Anne Petteroe: “I was installing LiveCycle ES at work, using a so-called turnkey installation, that turned out to be not-so-turnkey after all. (surprise surprise!)
What about leadership?
Leaders emerge, they don’t acquire their position by title or position. Each team member brings a specific skill to the table. There is no point in assuming that one person knows best. We had a design in place, a problem to solve and a time limit in which to get it done. Each person knows what they need to do and when people need to collaborate, it is on the basis of ‘who wants it?’ It is my experience that those most interested in collaboration are the right ones to form sub groups. That’s born out here. Should the project become commercial in nature, then that will change but for the purposes of community based projects operating over short time spans, this ad hoc set of arrangements has worked extremely well.
The community angle
All of this is designed to get readers to understand that community or affinity groups can produce remarkable results. This project would not have been possible without three things: SDN and the informal Twitter networks that have emerged among the various group members on the one hand and a hard floor deadline for a project in which we could collectively believe.

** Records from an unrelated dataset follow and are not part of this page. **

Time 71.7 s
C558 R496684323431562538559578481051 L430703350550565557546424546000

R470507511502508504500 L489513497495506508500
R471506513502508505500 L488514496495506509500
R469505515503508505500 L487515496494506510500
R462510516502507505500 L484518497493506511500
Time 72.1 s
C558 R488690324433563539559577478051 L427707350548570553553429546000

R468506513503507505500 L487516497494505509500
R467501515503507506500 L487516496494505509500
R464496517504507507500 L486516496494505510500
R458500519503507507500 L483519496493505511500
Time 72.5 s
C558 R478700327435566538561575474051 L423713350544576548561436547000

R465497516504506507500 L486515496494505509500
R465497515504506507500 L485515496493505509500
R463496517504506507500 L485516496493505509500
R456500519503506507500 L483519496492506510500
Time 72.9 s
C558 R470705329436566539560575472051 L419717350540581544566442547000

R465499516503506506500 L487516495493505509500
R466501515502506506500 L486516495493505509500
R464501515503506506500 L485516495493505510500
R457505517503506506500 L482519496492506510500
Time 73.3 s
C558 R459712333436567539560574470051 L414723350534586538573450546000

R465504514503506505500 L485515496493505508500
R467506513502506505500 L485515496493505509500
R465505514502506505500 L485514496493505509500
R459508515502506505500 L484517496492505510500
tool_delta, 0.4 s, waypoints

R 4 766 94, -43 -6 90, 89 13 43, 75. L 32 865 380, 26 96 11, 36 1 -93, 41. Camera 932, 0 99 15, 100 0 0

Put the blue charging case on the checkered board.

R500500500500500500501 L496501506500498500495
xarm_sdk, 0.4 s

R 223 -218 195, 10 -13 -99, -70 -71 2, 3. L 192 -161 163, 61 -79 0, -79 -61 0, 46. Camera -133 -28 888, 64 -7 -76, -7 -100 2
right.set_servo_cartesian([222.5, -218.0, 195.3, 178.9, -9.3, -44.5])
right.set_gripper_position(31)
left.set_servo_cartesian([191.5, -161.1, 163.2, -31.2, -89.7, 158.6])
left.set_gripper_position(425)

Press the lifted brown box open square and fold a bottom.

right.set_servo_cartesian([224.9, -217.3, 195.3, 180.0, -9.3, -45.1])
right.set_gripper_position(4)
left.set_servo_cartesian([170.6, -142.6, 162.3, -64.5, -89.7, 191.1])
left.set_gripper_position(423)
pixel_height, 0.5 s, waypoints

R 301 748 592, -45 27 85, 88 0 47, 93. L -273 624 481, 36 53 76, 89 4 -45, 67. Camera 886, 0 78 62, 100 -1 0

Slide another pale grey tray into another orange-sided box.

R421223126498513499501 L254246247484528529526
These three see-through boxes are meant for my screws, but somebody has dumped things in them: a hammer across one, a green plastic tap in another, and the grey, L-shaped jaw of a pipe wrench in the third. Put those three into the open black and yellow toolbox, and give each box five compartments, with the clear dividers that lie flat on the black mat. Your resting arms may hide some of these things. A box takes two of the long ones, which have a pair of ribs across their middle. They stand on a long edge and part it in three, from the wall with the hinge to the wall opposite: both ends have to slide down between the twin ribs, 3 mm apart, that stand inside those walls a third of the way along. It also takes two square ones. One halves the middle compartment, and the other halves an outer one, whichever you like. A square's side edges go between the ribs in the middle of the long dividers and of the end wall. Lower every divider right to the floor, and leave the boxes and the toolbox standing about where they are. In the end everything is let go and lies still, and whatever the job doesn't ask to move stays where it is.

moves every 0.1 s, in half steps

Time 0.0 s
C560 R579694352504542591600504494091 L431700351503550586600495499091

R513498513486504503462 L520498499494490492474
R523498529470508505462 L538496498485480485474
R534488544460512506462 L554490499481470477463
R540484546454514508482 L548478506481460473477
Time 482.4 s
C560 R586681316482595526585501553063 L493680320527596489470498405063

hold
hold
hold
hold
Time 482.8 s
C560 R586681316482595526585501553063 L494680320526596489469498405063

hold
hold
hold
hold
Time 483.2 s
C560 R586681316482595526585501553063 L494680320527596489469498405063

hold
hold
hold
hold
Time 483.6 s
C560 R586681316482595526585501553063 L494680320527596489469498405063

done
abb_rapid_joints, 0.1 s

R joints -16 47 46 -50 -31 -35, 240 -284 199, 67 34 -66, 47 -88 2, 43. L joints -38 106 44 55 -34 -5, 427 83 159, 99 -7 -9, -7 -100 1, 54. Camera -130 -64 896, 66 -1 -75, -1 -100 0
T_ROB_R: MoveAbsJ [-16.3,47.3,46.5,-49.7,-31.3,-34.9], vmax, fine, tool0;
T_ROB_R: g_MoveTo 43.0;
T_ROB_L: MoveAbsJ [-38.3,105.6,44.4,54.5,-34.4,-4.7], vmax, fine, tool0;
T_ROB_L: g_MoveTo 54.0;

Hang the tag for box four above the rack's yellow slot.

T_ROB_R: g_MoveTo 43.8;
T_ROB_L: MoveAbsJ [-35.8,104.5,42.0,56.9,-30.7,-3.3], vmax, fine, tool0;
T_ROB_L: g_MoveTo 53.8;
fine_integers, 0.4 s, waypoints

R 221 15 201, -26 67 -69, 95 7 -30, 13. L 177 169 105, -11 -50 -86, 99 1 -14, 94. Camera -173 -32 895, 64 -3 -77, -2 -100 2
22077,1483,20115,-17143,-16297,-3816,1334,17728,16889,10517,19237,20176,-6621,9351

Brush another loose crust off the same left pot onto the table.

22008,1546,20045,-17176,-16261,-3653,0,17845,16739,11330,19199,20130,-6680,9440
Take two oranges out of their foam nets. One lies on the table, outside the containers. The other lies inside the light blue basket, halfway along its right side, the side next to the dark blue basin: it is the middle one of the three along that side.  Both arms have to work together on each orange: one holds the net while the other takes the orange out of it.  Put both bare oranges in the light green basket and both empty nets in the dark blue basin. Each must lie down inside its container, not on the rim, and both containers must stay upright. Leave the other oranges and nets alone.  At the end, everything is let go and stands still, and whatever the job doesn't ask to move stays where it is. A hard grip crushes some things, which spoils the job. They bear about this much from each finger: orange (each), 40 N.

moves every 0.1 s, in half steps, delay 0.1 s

The challenge set by the group would not have been executable if it wasn’t for the fact this community can draw upon a broad range of technical and business skills. In his post, Courious about ESME?.
You can argue that this self selecting groupwould have emerged anyway. I disagree. The fact for example that Richard Hirsch is one of the best detailers of business processs scenarios I know is only one element. We needed someone who absolutely understands end user needs and Kirsten is that person. We need a framework that will be highly scalable. David and Darren are the go to guys. We also need Flex and SAP people who understand how it all comes together at the back end. Where else would you find that except in SDN?
So what is the secret sauce? I sense that if the community is large enough, you’ll always find groups who are willing to push the boundaries of innovation and invention. The fact SDN and Twitter have brought this group together in a discoverable context is more than serendipitous, more than coincidental. It is more than vaguely knowing, learning to trust and having a deeply felt mutual respect for one another. It is because the community exists for EVERYONE’s common good and provides the environment for EVERYONE to get something positive out of their involvement.
If you look at Mark Finnern’s post, you’ll see some of us will be presenting at various times during TechEd. We believe it is important to share experiences because ESME is a proxy for the good things that wil come out of communities that are tended, nurtured and contributed to. It’s your choice but I’d encourage anyone who has an interest in these things to come along to the sessions. There is much, much more to share.